The authors utilize a fundamental property of group theory: Generators. You don’t need to check every element of a group; you only need to check the generating set \(S\). If a function is invariant to the generators, it is invariant to the whole group.

Logic of group generators.

Crucially, for any finite group, the size of the generating set is small: \(|S| \leq \log_2(|G|)\). This provides an exponential reduction in complexity. We went from checking \(d!\) constraints to roughly \(\log(d!)\) constraints.

The Algorithm: Spec-Avg

The resulting algorithm is elegant and surprisingly simple. It effectively “truncates” the infinite series of eigenfunctions at a certain frequency \(D\) (based on sample size \(n\)) and solves a Quadratic Program for each frequency.

Here is the step-by-step process:

  1. Unconstrained Estimation: First, compute a naive estimate of the coefficients \(\widetilde{f}_{\lambda, \ell}\) based on the data. This is just a weighted sum of the eigenfunctions evaluated at the data points. Empirical estimation of coefficients.

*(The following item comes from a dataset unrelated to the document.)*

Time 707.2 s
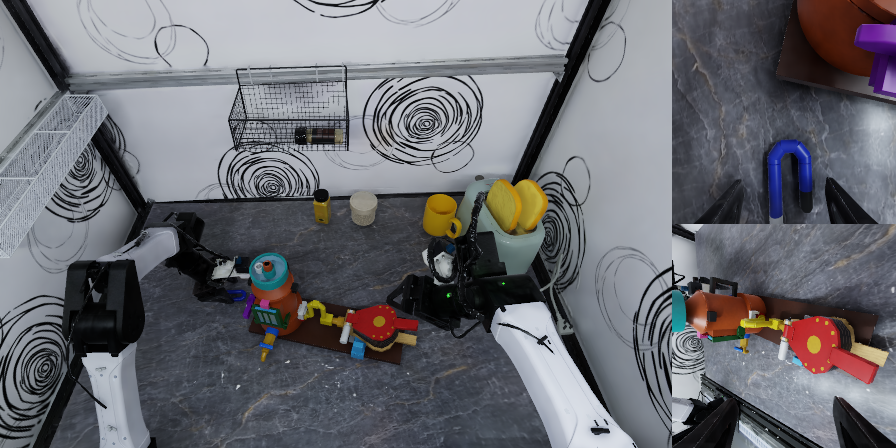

  2. Projection (The Correction): We effectively take this naive estimate and “project” it onto the space of invariant functions. We find the closest coefficients \(\widehat{f}_{\lambda, \ell}\) to our naive estimate that satisfy the symmetry constraints. Optimization problem for coefficients.

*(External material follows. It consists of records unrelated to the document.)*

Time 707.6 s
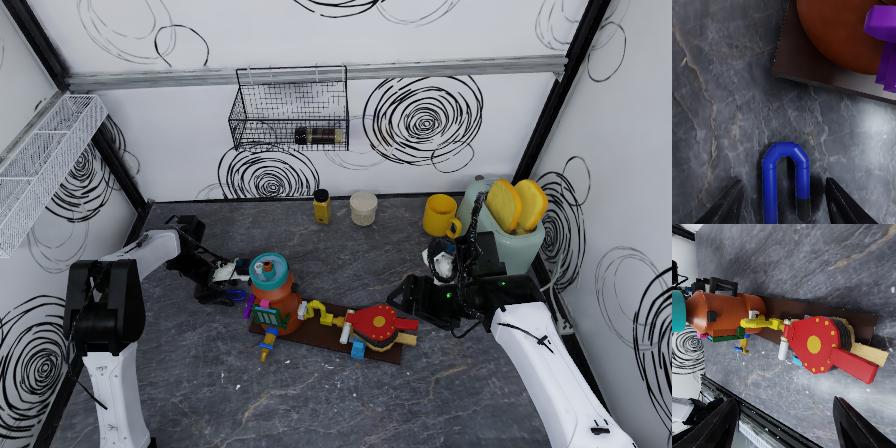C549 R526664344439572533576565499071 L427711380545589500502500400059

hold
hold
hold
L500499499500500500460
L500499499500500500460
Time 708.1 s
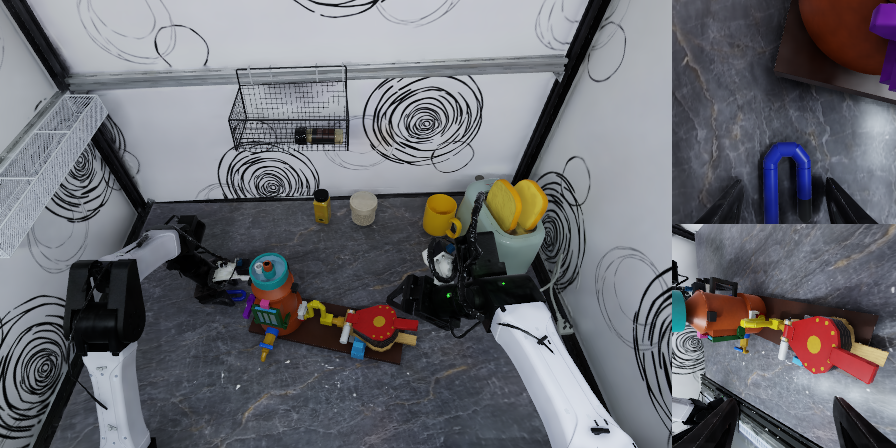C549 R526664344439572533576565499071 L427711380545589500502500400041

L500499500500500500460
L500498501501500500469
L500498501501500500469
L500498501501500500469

Because the constraints are linear, this optimization problem has a closed-form solution. We don’t need to run a gradient descent loop; we can just compute it using matrix operations.

Closed-form solution for coefficients.

  1. Reconstruction: Finally, we sum up the corrected coefficients to get our invariant estimator \(\widehat{f}(x)\). Final estimator reconstruction.

Does It Work? The Experiments

Theory is good, but does it hold up in practice? The authors tested the Spec-Avg algorithm against standard Kernel Ridge Regression (KRR) on a high-dimensional Torus with sign-invariance symmetries.

Exact Invariance

First, they measured the Invariance Discrepancy (ID)—a metric of how much the model violates the symmetry.

Definition of Invariance Discrepancy.

As shown in Figure 1 below, standard KRR (the colored lines) fails to achieve exact invariance. The discrepancy decreases as we add data, but it never hits zero. In contrast, Spec-Avg is mathematically guaranteed to have an ID of exactly 0 (not plotted because it would just be a flat line at the bottom).

Figure 1: Invariance Discrepancy vs Samples.

Generalization Performance

Crucially, enforcing this exact invariance does not hurt the model’s ability to learn. The authors proved theoretically that Spec-Avg achieves the same optimal convergence rate as standard methods: \(\mathcal{O}(n^{-\alpha/(1+\alpha)})\).

Figure 2 confirms this empirically. The test error for Spec-Avg (solid lines) decreases at the same rate as KRR (shaded regions). You get the benefit of exact physics compliance without paying a penalty in accuracy.

Figure 2: Test Error vs Samples.

Conclusion

The contribution of this paper is significant for the field of Geometric Deep Learning. It proves that we do not need to enumerate every possible symmetry transformation to learn invariant functions.

By shifting the perspective from the spatial domain to the spectral domain, the authors converted a computationally intractable problem (summing over a massive group) into a manageable set of linear constraints solvable in polynomial time.

Key Takeaways:

  1. Polynomial Time: This is the first algorithm to achieve exact invariance for kernels in time polynomial in \(n\), \(d\), and \(\log|G|\).
  2. No Statistical Trade-off: The method converges to the true function just as fast as non-invariant methods.
  3. Generators are Key: Using the generating set of a group is the secret to avoiding the curse of dimensionality in group size.

For students and practitioners, this work opens the door to more rigorous machine learning applications in physics and chemistry, where “mostly invariant” just isn’t good enough.